Phillip Yancey, Evergreen, CO

This month I presented a paper [“Pilgrimage in the Writings of C.S. Lewis”] to the New York C. S. Lewis Society [published in CSL, November-December 1996] and I want to thank you for your book on Pilgrim’s Regress.

Charles Franklyn Beach, Nyack, NY

I think I’ve just had a visit from Michael Bruce. “The Gentle Poet of Lochleven” (Spring ’96 Legacy). In yesterday’s mail I received a handsome new hard-cover volume published by Barbour & Co. entitled The Psalms in Verse. Here’s a tidbit from its attractive slipcover: “As you read a loud each Scripturally accurate couplet, the power of the author’s divinely inspired lyrics, and the depth of his legendary faith, is realized as never before.”

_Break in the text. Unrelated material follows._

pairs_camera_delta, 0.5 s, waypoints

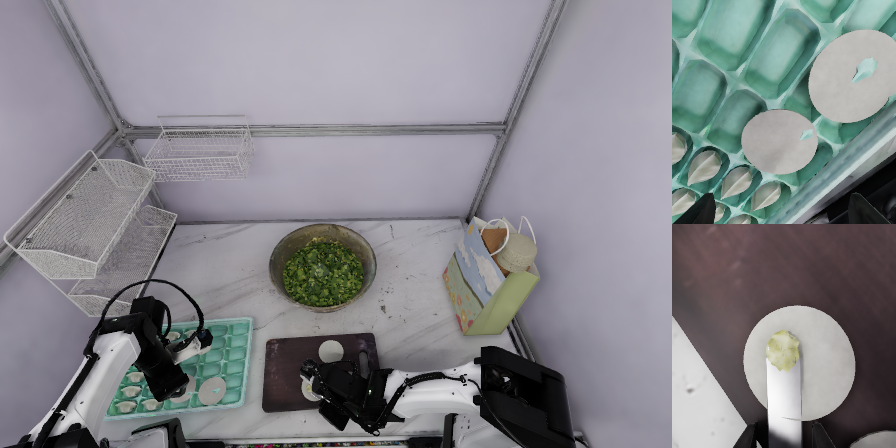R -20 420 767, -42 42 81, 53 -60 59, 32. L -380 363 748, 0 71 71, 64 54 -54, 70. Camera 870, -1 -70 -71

Whose legendary faith they’re talking about isn’t divulged. The only attribution is the following: “These psalms were originally approved by the Church of Scotland to be used in worship over 100 years ago.”It would be interesting to know which of these rhyming verses belong to Michael Bruce.

Borrowing the words of another poetic Scot, “Oh was some power the giftie give us / To see plagiarism where Heaven sees it.”

Ranelda Hunsicker, Visalia, CA

I have been amusing myself re-reading “C.S. Lewis, Images of His World”, and looking for the similarities in our histories. A quite useless but amusing pastime!, but I guess there is the hope that by association some of the glory will rub off! We were both born in Northern Ireland, sent to boarding school at the age of 10. Both went to Campbell, with 30 years in between!, he for half a term, me for seven years. Both of us missed a scholarship because of lack of mathematical ability. I still hate math, it’s too unforgiving, words are easier to manipulate!. Both of us have traveled from Belfast to England via the mail boat to Liverpool. Both were married in 1956. Here the similarities end.

Dorothy and I spent last Thursday evening [21 November 1996] with Faith Sand when she came to Toronto to give a seminar on the Power of Prayer. We had a super time.

Cleaver Keenan, Espana, Ontario

The house next door to the Kilns is “for sale.” On Sunday morning [in early September] I spotted Walter Hooper hurrying into The Oratory in Woodstock Road just behind my hotel! How surreal!

Ralph Blair, New York, NY

I wish academic libraries would pay more attention to Legacy: the time will come when they will hunt around for individual issues.

I have been editing a book on Graham Grecne for an American Catholic priest, John Seland, who teaches at Nanzan University in Japan (a Christian college). He wrote me recently to say he had introduced his students to CSL, to Narnia, and they were proving exceptionally enthusiastic, as if the whole idea came upon them from another world, supporting their Christianity one supposes.

Lewis’s OHEL volume is perhaps the most complex and brilliant piece of scholarship in the whole series and is certainly a seminal book. There are literally hundreds and perhaps thousands of points worth marking on in this wonderful work. The erudition of course puts it in a class by itself [and] the sound instincts CSL shows throughout…

Robert O. Evans, Lexington, KY

I particularly enjoyed your and Gracia Fay Ellwood’s paper on Lewis and natural law [in Legacy 70]. Your qualifiers are useful, for Lewis was certainly a person of his time in many respects and among those were an overly masculine view of things, but I don’t find myself faulting him often in his perception of reality.

I hope you can keep up the good work for a long time.

Fred Graham, East Lansing, MI

Thank you for the encouragement of your faithful testimony.

Wes Brenneman, Aukland, New Zealand

In my class on Regress we came up with some discoveries. For example, in Lewis’s preface: “One of them described Romanticism as spilled religion.'”we figured out that this was Thomas E. Hulme’s definition of Romanticism in his essay “Romanticism and classicism.” Hume advocated the “hard dry image” and predicted a new “cheerful, dry and sophisticated” poetry. T.S. Eliot praised Hulme’s reaction against Romanticism.